The GDDR6 consumes as little power as HBM?
The GDDR6 has the same density?

Each has it's own advantages. HBM is still an extremely new thing, so of course fabricating it is expensive.

So Micron finally increased DIMM production?

$$$$$

>Nvidia can happily use GDDR6 because their GPUs are extremely power efficient

Nvidia use GDDR because it's cheaper. Their cards for non-poorfags use HBM2 because it's better. Stay deluded, gaymer scum.

Nvidias most high end, premium and exclusive gpu the titan v uses HBM

face it HBM is only for high end, because gddr is inherently low end and always will be poorfag

HBM for poorfags (by Samsung) is also currently in development.
>HBM is still an extremely new thing
JEDEC-235 is, well, ~4 years old.

GDDR6 is cheaper than HBM in terms of mass production. HBM won't be a thing until after next gen. It will be reserved for research cards.

It's not BTFO.

GDDR has its own set of issues (Power consumption, PCB tracing/signaling issues and soon yielding issues). GDDR6 is going to just as expensive if not more expensive then HBM. GDDR5x isn't exactly that common which is why Nvidia has shifted its current GP104 chips for GDDR5 and allocate its GDDR5x stock towards upcoming Volta SKUs.

HBM is the future for ultra-high bandwidth needs.
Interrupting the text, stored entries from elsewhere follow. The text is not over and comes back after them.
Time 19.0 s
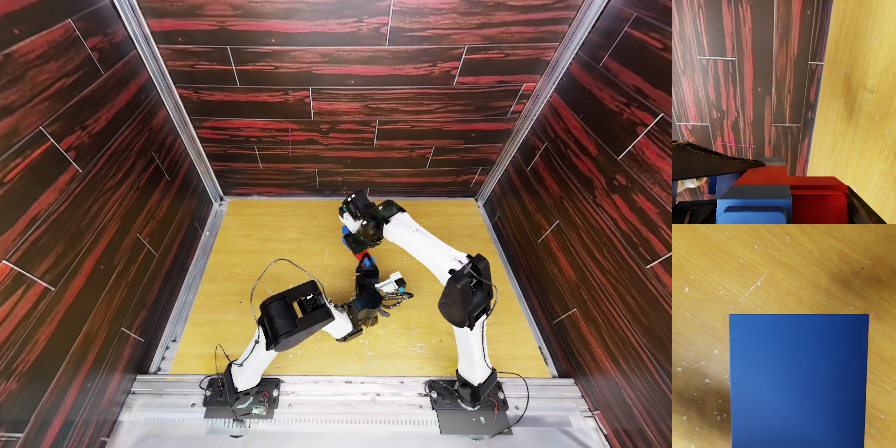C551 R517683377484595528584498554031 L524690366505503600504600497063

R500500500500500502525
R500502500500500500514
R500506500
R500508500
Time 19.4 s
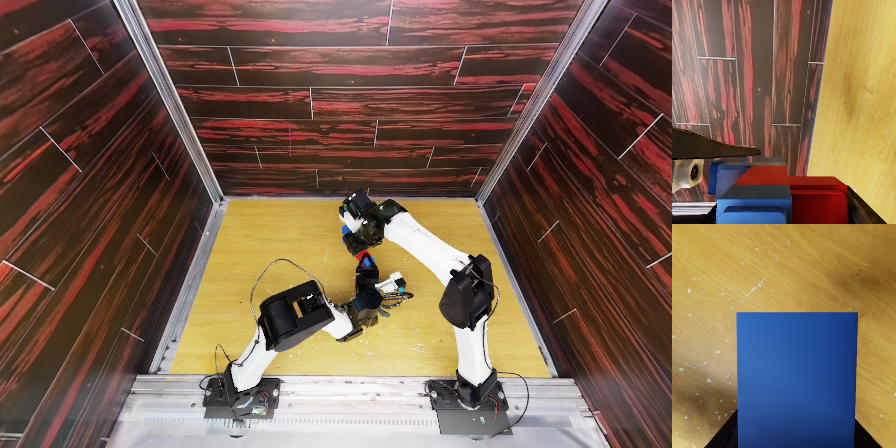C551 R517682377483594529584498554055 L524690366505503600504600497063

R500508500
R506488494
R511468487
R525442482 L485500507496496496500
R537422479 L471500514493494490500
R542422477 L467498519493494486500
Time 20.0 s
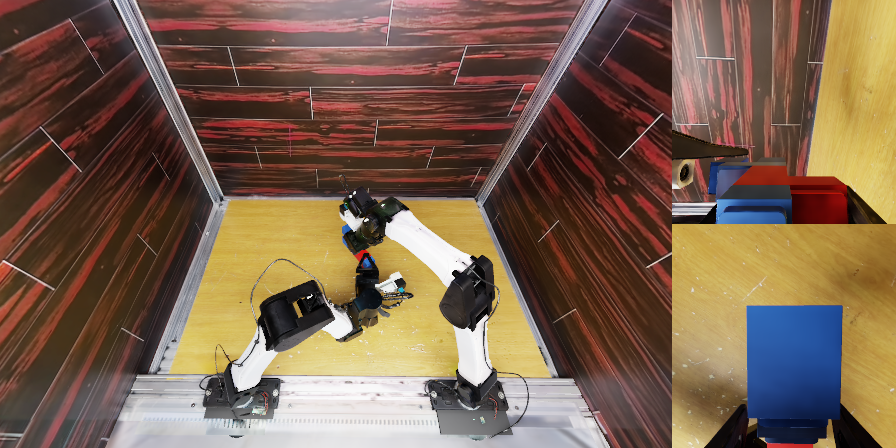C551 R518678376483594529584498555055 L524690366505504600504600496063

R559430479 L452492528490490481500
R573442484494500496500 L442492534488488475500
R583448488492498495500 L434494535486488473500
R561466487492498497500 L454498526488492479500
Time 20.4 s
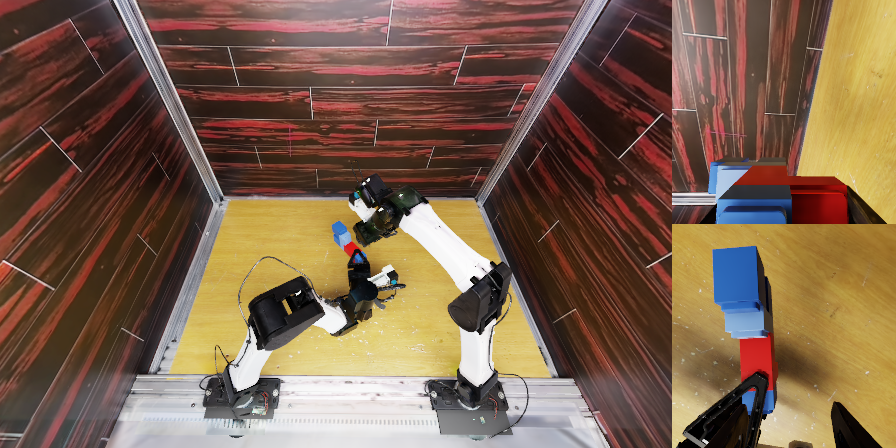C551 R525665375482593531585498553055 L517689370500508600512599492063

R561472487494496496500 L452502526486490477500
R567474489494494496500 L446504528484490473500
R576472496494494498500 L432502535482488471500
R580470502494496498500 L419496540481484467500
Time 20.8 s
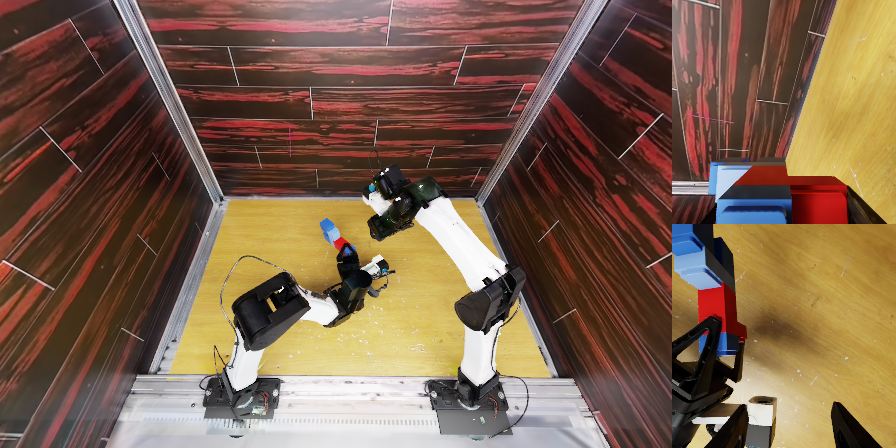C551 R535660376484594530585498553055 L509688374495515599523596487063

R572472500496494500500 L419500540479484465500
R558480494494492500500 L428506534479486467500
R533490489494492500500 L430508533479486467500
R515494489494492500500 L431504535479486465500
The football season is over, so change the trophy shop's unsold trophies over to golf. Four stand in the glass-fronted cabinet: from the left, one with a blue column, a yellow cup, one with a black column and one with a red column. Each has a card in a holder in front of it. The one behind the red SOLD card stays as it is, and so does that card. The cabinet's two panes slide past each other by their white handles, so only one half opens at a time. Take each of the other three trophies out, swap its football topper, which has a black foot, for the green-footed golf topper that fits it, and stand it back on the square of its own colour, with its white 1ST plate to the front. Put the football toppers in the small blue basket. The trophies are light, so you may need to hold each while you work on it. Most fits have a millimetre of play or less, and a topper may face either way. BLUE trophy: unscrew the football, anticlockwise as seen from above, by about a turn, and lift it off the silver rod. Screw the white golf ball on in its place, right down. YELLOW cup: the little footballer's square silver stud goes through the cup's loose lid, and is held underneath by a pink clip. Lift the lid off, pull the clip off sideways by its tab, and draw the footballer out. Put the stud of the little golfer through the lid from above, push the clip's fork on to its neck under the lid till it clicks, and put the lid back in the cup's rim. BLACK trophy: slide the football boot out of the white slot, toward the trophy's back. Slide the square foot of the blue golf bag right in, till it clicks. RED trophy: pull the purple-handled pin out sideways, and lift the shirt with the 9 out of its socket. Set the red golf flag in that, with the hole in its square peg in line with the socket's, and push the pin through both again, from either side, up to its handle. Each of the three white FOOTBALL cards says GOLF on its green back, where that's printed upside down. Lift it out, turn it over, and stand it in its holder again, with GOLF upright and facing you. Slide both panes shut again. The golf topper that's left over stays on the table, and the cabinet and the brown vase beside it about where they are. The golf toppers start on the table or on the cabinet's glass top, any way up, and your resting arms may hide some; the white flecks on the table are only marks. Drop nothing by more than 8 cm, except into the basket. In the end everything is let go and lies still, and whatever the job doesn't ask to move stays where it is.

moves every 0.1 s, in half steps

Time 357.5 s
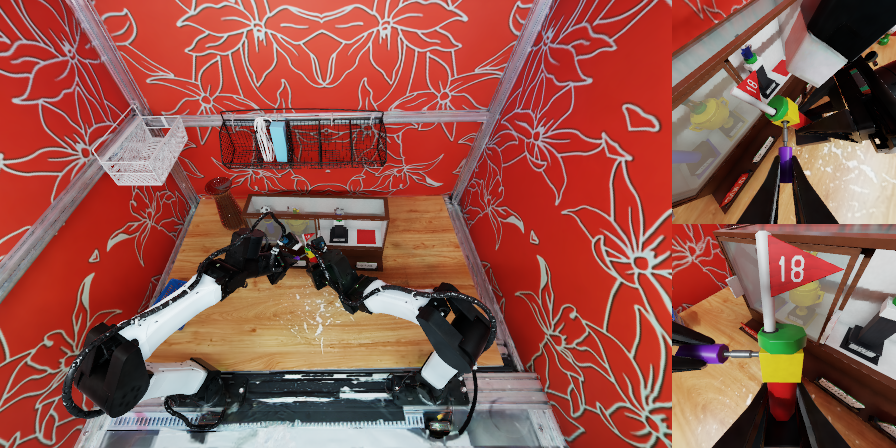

The problem is that mid-range and low-end GPUs aren't bandwidth starved yet with GDDR5 chips.

GDDR5 just has the advantage of being mature technology that is cheap and easy to make en mass.

>GDDR6 is cheaper than HBM in terms of mass production.
Which one? 16Gbps/16Gb chips will currently cost you a kidney and your soul will be sold to Samsung.
>HBM won't be a thing until after next gen.
Vega is current gen.
>It will be reserved for research cards.
Vega10 is a consumer-oriented die.
>It's not BTFO.
Memory standard don't get "BTFO".
>HBM is the future for ultra-high bandwidth needs.
It's also the future for even the peanuts-priced devices, assuming Samshit would not fuck the pooch.

Also didn't Hynix update it's HBM catalog recently?
I've seen 307GB/s::1.2V and 256GB/s::1.2V stacks somewhere.

>skhynix.com/static/filedata/fileDownload.do?seq=452
Yes, they totally did!

GDDR6 is going to be just as expensive for different reasons. (Yielding, extra tracing/PCB to meet those insane clockspeeds)

We already seen this with GDDR5X which are only limited to 1080, 1080Ti and Pascal Titan family. Nvidia is quietly discontinuing the 1080 for 1070Ti because GDDR5x is "too expensive" ala hurting their profit margins and GP104 never really needed it in the first place as seen with 1070Ti being practically identical to 1080 in terms of performance.

The actual problem with HBM2 is 2.5D intergration.
The moment at least one OSAT gets rid of Si interposers is the day for HBM2 to become slightly more convinient.